Sunday, June 27, 2010

Jace Smith's Misstatement in News-Leader

Dear Springfield City Council,

Jace Smith, director of Missouri State Advocacy for the American Heart Association, in his News-Leader June 26th op-ed, "Support Workplace Smoking ban in Springfield", cites a study published last October in Journal of the American College of Cardiology which found that smoking bans cut heart attack rates 17 percent in communities that impose them. But the Kansas University researchers who conducted that study now admit they made a mistake and have published a correction of their study in the Journal of the American College of Cardiology. The corrected rate of decline is 8 percent. Boston University researcher Dr.
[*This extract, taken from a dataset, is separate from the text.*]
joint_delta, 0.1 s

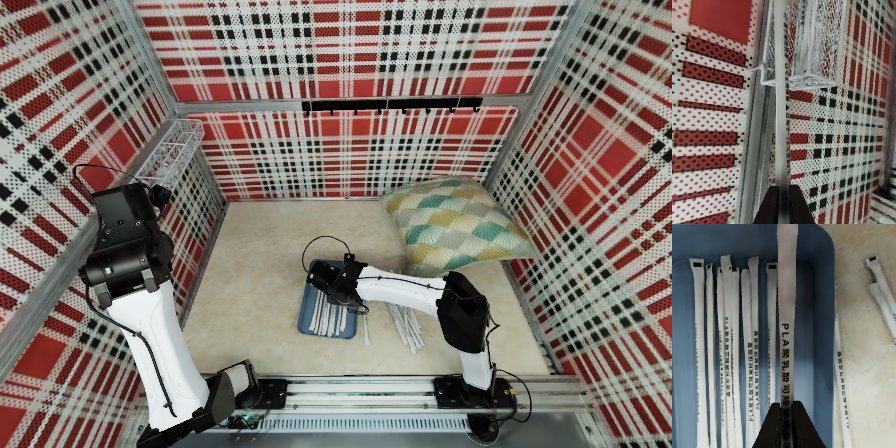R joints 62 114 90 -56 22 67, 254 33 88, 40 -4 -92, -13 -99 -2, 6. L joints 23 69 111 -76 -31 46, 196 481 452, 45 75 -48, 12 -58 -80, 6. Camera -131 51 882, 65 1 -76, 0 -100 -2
Michael Siegel points out that 8 percent is "a rate of decline not significantly different from the levels of decline in heart attacks that are being observed in the absence of smoking bans, which have varied between 5 percent and 10 percent per year in many communities."
http://content.onlinejacc.org/cgi/content/full/54/20/1902-a
http://kansas.watchdog.org/2777/smoking-ban-advocate-says-some-claims-just-smoke/

Springfield Councilmen, smoking ban proponents in both St. Louis and Springfield argue that only strict smoking bans should be passed in order to cut heart attack rates. I wanted to let you know that the most comprehensive study yet conducted concerning the public health effects of smoking bans has found that smoking bans do not decrease mortality rates, hospital admissions orheart attack rates in communities that impose them. The study was conducted by researchers from the Rand Corporation, Stanford University, the University of Wisconsin and the Congressional Budget Office. The National Bureau of Economic Research has already circulated this study, CHANGES IN U.S. HOSPITALIZATION AND MORTALITY RATES FOLLOWING SMOKING BANS, as a working paper, and it will soon be published in a major medical journal. http://www.nber.org/papers/w14790 Please find this study attached.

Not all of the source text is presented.